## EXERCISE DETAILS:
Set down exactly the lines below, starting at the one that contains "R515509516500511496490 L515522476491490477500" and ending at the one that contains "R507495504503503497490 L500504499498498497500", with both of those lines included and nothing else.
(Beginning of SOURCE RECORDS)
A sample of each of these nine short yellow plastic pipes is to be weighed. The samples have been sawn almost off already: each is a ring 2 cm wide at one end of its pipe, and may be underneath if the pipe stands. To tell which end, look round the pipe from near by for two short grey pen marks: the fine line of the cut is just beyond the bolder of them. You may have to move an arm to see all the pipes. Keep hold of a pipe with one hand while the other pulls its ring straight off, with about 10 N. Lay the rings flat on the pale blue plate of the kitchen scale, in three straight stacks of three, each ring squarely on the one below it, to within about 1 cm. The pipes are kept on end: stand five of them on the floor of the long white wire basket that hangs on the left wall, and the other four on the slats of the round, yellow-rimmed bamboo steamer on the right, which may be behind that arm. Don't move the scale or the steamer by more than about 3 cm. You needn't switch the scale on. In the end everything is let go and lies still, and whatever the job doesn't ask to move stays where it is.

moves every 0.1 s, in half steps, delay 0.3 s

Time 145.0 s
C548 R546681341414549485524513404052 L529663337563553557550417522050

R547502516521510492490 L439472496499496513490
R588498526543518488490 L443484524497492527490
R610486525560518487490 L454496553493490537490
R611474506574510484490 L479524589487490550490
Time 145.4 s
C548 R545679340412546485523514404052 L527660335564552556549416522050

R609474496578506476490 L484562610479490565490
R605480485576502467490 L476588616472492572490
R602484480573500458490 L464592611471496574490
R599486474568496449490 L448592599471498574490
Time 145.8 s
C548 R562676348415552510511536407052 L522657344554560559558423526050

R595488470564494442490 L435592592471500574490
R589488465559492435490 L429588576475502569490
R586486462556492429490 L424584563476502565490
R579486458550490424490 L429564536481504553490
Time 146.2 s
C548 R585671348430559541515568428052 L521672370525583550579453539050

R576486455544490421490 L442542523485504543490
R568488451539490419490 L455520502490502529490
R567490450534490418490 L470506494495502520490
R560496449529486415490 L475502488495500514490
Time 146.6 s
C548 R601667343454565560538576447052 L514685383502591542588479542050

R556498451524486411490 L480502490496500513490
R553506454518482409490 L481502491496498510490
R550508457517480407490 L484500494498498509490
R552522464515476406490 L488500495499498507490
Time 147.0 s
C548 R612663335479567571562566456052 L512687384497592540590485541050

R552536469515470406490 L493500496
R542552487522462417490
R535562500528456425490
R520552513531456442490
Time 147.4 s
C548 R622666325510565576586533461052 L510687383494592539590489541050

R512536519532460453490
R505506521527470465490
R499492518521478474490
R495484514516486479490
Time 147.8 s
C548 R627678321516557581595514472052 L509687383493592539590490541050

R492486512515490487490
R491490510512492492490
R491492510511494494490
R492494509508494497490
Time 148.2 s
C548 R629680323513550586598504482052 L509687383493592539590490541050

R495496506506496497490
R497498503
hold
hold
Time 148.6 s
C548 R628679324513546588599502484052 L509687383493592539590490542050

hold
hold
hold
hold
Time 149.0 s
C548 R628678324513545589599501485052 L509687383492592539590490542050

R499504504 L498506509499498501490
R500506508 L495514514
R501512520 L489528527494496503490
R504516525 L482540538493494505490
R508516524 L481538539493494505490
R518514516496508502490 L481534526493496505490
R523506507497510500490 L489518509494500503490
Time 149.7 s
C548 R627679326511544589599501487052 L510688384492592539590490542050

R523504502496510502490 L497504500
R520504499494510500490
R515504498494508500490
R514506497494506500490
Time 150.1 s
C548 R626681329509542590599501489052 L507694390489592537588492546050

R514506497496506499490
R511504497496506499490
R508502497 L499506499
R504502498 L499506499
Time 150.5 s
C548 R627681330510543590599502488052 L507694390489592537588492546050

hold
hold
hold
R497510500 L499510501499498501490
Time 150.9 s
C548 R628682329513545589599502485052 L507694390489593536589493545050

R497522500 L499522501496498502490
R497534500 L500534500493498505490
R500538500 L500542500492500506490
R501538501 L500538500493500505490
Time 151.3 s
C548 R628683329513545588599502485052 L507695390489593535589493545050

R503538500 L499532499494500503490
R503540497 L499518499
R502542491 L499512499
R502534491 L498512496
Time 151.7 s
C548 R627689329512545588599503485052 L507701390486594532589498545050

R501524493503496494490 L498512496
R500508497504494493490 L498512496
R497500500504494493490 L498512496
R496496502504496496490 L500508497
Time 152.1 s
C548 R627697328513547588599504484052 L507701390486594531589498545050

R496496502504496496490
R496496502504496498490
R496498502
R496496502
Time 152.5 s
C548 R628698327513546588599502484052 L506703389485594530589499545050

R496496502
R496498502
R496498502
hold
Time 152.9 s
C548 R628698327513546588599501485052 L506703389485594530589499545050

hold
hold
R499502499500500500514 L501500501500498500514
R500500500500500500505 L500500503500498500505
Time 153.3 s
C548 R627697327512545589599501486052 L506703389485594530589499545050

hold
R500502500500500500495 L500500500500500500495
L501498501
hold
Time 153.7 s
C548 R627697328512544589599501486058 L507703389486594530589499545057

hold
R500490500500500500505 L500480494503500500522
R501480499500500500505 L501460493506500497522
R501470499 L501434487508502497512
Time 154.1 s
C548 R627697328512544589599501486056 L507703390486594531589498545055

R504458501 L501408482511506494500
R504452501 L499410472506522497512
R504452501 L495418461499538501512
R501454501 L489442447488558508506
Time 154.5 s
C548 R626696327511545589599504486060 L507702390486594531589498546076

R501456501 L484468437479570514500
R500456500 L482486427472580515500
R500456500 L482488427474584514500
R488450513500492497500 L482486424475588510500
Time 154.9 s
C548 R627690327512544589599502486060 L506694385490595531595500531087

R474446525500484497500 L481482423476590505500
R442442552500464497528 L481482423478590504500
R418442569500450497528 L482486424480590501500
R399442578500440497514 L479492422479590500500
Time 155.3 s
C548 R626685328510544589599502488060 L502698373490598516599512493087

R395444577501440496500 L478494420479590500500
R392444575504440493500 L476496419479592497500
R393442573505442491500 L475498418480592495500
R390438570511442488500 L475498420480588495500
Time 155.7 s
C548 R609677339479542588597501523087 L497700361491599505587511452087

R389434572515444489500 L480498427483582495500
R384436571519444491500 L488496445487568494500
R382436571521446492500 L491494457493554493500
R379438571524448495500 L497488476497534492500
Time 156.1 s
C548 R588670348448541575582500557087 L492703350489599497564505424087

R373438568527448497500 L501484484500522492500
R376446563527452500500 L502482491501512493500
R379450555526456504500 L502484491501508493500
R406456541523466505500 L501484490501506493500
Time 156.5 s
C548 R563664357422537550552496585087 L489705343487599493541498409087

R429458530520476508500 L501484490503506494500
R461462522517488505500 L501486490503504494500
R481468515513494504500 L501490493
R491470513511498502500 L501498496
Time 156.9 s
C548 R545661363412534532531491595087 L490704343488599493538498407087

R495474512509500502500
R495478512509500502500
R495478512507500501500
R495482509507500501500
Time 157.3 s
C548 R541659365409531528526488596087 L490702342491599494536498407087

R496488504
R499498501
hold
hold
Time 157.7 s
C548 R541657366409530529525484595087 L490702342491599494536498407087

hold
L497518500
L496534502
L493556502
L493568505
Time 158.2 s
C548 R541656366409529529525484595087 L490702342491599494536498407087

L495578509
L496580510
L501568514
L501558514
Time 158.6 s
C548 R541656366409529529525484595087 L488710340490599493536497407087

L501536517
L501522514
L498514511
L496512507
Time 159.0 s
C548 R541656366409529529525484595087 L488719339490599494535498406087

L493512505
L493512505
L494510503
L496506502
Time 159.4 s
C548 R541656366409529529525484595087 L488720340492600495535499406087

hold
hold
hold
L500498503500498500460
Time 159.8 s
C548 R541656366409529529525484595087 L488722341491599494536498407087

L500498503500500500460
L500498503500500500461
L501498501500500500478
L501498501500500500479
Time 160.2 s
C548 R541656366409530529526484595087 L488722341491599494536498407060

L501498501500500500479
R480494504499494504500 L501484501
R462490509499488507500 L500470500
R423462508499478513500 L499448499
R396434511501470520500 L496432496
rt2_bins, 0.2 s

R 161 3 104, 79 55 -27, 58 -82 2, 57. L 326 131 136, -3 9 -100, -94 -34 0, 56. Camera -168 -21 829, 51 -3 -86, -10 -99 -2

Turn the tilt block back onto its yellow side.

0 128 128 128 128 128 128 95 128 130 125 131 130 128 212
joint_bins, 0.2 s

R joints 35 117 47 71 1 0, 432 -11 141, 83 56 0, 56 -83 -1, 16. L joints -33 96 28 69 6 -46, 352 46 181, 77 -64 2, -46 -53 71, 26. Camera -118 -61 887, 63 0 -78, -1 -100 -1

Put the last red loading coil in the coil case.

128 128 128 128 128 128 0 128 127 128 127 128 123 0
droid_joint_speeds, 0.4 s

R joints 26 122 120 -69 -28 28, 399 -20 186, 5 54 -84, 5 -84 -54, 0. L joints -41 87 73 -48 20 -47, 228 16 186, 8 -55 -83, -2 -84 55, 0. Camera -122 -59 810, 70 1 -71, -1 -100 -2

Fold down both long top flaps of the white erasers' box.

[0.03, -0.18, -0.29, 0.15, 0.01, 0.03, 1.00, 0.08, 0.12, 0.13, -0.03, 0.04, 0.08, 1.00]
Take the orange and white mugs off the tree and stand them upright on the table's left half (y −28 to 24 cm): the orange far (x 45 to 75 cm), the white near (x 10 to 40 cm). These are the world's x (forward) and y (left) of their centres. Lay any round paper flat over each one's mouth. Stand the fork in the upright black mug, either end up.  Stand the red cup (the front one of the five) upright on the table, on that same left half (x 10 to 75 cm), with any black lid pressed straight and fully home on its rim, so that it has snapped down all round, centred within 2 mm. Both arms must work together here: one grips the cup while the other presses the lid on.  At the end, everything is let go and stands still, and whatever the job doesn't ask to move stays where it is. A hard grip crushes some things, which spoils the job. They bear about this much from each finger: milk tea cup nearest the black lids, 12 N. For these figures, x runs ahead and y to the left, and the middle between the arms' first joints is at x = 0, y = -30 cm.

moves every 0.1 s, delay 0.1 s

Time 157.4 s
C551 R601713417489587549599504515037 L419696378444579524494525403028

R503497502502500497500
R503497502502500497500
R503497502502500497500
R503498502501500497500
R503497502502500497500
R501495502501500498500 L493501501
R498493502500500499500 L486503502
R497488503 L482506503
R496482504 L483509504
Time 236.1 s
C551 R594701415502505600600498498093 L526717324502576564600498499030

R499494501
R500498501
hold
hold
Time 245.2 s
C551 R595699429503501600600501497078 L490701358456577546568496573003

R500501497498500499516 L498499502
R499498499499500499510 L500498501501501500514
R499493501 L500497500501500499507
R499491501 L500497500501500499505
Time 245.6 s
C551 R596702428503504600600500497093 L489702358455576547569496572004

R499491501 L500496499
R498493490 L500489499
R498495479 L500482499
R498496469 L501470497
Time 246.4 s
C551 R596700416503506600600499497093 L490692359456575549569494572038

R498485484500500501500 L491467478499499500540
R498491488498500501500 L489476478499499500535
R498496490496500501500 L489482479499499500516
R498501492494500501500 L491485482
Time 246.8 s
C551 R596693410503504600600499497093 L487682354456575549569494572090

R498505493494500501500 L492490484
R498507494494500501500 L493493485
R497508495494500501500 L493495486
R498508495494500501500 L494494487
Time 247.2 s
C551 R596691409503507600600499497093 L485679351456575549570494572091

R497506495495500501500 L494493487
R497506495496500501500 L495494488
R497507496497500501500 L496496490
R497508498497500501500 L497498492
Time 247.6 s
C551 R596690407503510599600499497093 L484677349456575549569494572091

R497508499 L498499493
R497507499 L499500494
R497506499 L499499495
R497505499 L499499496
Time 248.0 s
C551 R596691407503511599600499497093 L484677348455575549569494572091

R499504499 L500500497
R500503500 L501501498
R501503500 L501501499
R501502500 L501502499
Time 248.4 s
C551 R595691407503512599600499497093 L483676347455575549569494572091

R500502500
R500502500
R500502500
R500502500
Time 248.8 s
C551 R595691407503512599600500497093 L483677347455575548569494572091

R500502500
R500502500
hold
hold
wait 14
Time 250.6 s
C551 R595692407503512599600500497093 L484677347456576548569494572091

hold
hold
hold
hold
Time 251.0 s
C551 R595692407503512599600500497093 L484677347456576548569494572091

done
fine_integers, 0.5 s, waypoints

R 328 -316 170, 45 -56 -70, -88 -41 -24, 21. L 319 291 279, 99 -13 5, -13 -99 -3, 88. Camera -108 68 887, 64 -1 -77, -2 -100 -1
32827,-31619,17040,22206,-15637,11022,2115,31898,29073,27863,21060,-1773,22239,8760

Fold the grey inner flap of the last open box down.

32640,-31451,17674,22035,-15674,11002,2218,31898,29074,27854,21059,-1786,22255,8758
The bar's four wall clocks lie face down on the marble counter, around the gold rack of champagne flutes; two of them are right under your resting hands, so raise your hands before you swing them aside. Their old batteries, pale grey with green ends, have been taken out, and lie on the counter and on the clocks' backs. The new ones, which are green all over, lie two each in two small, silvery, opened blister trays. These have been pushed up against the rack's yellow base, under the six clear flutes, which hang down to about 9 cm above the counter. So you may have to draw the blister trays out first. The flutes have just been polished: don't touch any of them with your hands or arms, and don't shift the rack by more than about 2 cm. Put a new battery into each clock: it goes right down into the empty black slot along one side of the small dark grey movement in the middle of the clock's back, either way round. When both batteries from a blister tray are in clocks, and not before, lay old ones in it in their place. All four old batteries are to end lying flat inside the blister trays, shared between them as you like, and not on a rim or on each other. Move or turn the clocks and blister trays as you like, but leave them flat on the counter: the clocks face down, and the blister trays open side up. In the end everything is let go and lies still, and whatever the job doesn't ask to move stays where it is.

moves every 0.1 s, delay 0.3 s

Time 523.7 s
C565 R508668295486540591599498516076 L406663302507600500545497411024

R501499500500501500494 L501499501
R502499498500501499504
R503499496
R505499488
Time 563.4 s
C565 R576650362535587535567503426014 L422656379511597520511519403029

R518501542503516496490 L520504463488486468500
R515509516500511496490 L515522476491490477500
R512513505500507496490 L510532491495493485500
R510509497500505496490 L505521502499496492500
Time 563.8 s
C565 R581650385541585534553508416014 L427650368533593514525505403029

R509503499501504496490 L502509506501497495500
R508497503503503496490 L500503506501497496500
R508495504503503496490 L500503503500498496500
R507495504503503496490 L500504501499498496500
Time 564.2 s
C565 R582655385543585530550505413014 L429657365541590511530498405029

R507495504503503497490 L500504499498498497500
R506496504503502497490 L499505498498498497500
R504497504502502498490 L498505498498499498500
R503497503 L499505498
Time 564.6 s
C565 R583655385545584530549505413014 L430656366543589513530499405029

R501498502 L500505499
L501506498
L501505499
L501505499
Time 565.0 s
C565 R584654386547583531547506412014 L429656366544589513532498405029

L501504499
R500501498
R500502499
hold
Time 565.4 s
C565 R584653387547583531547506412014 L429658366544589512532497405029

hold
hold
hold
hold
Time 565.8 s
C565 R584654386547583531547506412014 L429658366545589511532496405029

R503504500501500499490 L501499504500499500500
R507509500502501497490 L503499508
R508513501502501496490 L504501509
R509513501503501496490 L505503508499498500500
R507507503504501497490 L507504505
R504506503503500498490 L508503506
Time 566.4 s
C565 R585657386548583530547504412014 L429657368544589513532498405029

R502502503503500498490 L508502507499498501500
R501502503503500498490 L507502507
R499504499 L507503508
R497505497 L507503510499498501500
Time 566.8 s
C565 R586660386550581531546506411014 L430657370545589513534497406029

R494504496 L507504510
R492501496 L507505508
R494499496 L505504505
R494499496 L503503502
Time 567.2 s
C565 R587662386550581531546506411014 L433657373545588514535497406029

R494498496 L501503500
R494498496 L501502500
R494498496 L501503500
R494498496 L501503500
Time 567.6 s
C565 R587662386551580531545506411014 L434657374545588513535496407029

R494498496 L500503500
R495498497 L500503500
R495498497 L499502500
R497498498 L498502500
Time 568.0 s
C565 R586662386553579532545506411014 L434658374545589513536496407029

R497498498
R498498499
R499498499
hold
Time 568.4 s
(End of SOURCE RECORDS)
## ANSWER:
R515509516500511496490 L515522476491490477500
R512513505500507496490 L510532491495493485500
R510509497500505496490 L505521502499496492500
Time 563.8 s
C565 R581650385541585534553508416014 L427650368533593514525505403029

R509503499501504496490 L502509506501497495500
R508497503503503496490 L500503506501497496500
R508495504503503496490 L500503503500498496500
R507495504503503496490 L500504501499498496500
Time 564.2 s
C565 R582655385543585530550505413014 L429657365541590511530498405029

R507495504503503497490 L500504499498498497500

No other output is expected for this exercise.